Industrially produced 2.4 GPa ultra-strong steel via nanoscale dual-precipitates co-configuration

Abstract

An ultra-high strength martensitic steel, strengthened by the dual-precipitation of NiAl and M2C nano-particles, has been successfully developed and produced on an industrial scale. It has achieved a remarkable tensile strength of 2467 MPa and exhibited ductility approaching 10%. The precipitation configurations of NiAl and M2C nano-particles during ageing at 510 °C for durations ranging from 0.5 to 10 h were characterized using atom probe tomography.
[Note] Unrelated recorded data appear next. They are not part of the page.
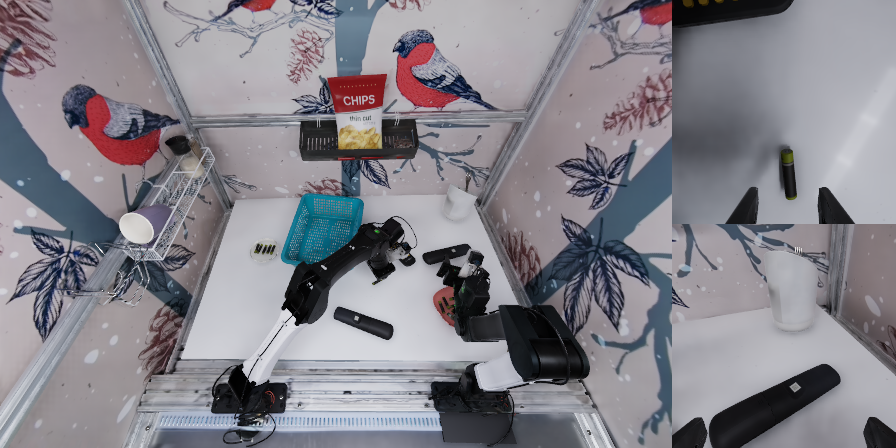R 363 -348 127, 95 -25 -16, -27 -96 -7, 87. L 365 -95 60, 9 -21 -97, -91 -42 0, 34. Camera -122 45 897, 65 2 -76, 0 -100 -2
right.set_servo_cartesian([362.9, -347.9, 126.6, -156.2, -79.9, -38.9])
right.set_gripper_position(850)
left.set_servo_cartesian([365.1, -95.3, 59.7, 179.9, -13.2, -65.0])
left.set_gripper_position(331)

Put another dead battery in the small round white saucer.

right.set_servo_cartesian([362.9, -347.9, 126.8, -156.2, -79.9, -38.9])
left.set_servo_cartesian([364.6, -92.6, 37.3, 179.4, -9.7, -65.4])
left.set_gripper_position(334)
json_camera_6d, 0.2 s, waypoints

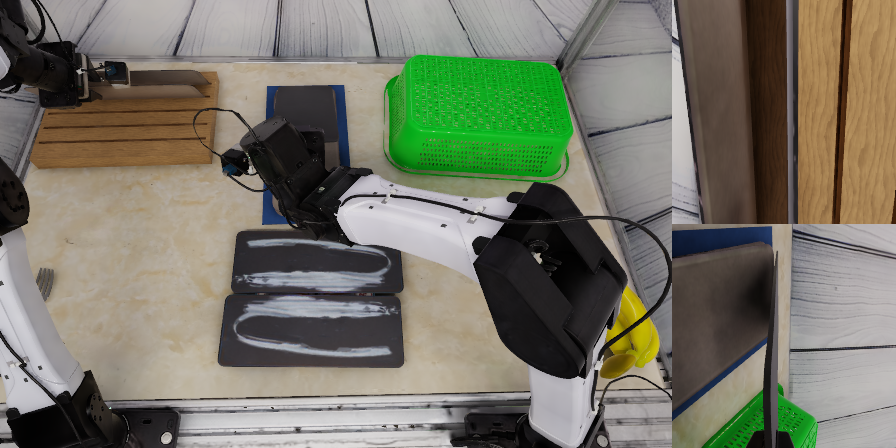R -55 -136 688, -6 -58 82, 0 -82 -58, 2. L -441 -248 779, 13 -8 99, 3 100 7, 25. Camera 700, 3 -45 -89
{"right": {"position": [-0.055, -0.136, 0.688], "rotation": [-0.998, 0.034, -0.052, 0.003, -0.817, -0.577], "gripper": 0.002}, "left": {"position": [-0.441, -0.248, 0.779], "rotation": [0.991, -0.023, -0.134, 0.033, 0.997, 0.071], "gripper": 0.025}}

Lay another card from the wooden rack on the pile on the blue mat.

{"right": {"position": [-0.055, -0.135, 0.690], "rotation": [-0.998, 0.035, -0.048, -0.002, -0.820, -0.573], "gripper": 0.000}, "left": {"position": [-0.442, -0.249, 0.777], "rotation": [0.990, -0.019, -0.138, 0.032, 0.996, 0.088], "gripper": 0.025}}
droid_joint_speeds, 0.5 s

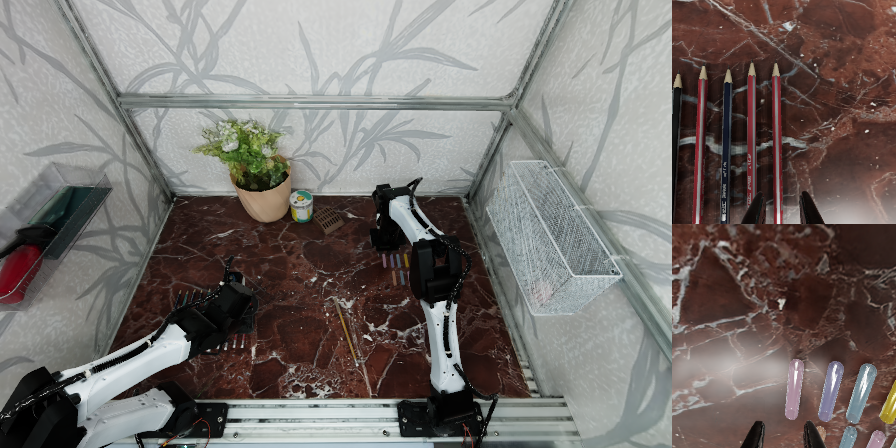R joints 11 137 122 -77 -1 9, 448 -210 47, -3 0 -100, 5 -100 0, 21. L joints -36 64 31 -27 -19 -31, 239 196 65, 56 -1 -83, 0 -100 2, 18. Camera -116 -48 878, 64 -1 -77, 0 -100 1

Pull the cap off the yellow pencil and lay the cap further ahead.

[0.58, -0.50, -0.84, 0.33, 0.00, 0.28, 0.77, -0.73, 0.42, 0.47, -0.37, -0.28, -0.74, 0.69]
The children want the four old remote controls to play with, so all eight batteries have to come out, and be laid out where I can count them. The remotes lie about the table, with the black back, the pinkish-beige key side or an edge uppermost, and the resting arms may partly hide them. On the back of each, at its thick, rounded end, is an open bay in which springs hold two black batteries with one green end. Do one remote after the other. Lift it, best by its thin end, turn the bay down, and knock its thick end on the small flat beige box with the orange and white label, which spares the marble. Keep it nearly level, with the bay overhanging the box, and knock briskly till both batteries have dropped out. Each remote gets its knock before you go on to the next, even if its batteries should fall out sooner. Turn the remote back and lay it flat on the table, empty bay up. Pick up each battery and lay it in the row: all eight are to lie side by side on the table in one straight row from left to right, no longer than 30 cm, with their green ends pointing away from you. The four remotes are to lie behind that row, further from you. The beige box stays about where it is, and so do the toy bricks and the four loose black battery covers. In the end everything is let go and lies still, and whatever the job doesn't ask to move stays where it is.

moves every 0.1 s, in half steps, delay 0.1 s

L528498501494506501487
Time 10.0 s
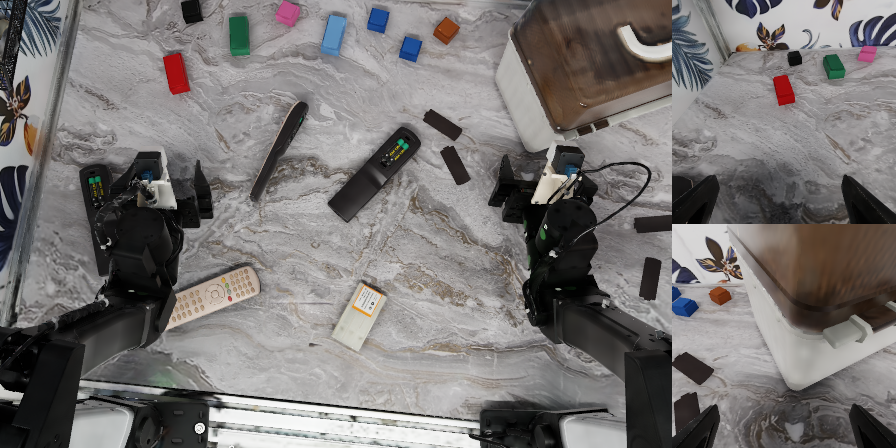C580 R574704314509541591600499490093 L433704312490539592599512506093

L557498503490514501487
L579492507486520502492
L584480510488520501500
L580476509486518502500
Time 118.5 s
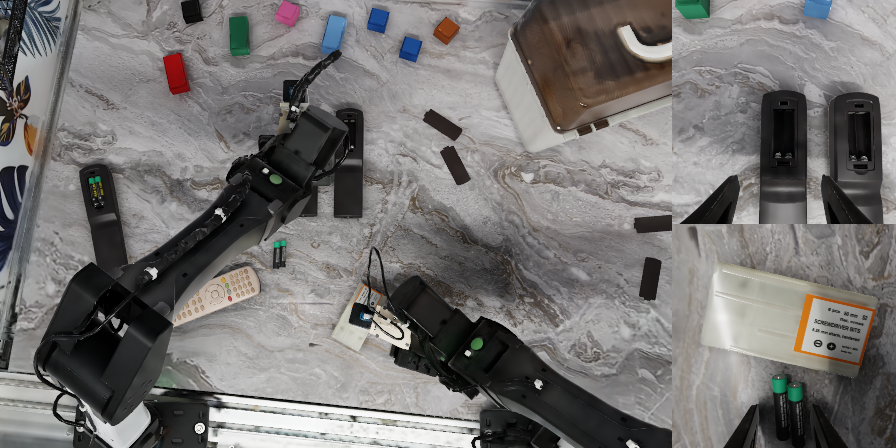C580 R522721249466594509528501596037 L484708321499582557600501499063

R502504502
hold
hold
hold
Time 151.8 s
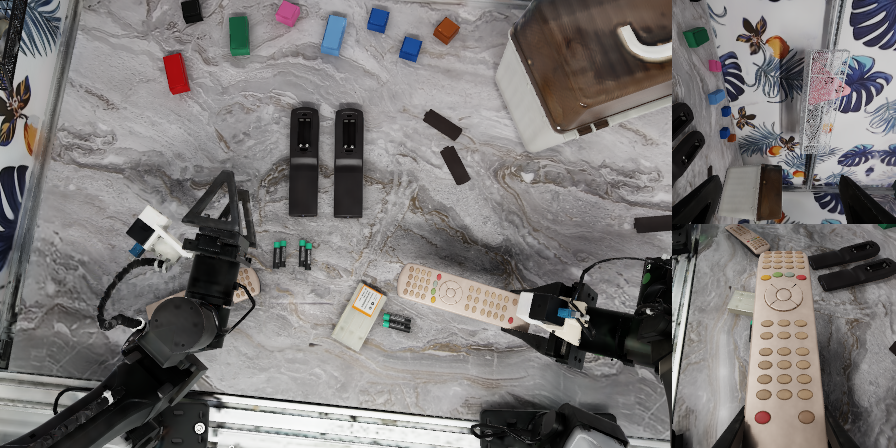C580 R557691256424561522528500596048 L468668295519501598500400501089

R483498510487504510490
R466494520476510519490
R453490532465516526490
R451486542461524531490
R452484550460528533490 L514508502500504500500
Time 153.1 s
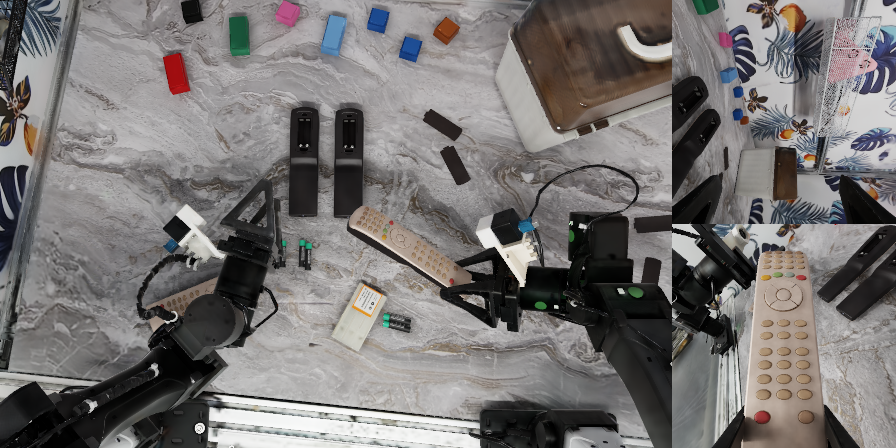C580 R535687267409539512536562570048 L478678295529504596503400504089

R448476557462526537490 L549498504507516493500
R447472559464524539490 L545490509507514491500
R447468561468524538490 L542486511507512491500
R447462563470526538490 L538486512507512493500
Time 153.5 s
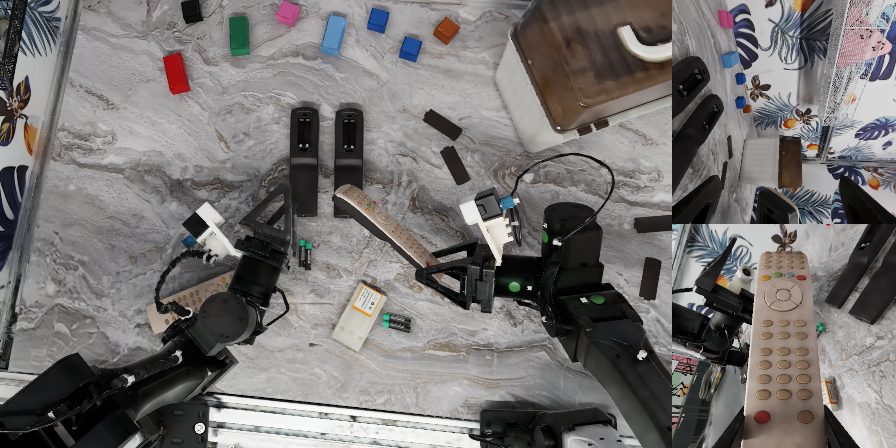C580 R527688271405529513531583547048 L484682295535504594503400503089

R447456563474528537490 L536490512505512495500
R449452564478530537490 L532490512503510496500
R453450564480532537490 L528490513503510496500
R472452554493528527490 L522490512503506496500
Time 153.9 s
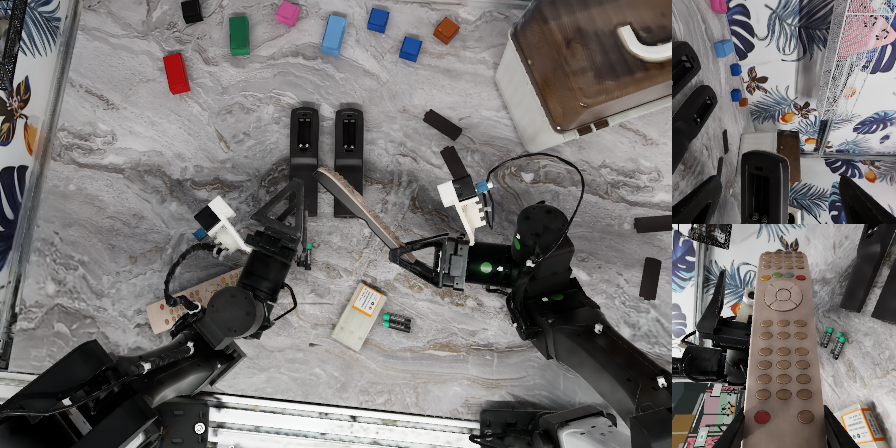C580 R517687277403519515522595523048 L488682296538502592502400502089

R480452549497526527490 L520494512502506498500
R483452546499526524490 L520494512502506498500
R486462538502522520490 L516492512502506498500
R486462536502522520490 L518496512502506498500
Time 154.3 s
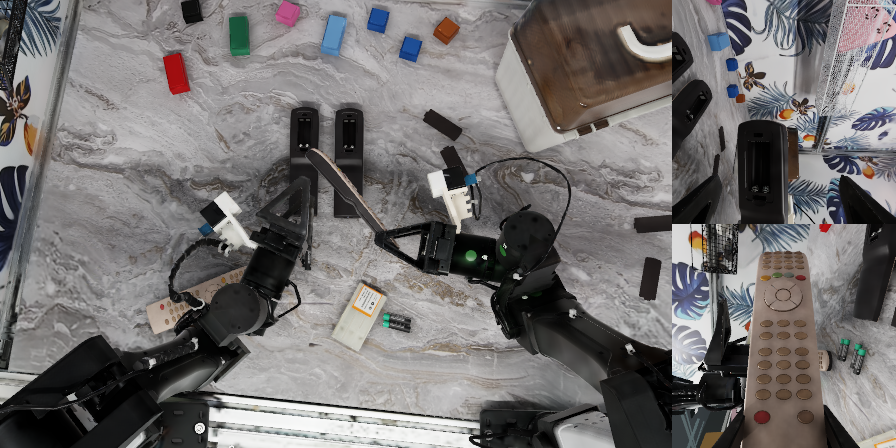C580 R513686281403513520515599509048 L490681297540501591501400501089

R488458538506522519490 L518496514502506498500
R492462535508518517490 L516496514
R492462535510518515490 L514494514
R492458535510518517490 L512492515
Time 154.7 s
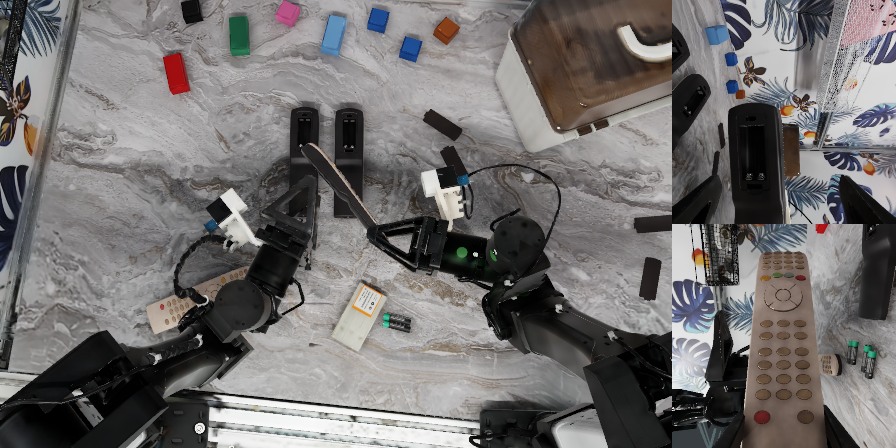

The results indicate that the preferential precipitation of NiAl, facilitated by minimal lattice misfit and low interfacial energy, promotes the uniform nucleation of M2C particles within the matrix while restricting their growth. As a result, both types of precipitates maintain a high number density. With increasing ageing time, the distribution density of the precipitates decreases, their size increases and the increase in yield strength gradually decreases. Furthermore, the addition of element cobalt effectively reduces the diffusivity of other major alloying elements, synergistically inhibiting the growth of NiAl and M2C particles. The dual precipitates co-configuration provides a substantial hardening effect (1046 MPa at 510 °C for 220 min) compared to the individual hardening effect of M2C observed in AerMet100 steel.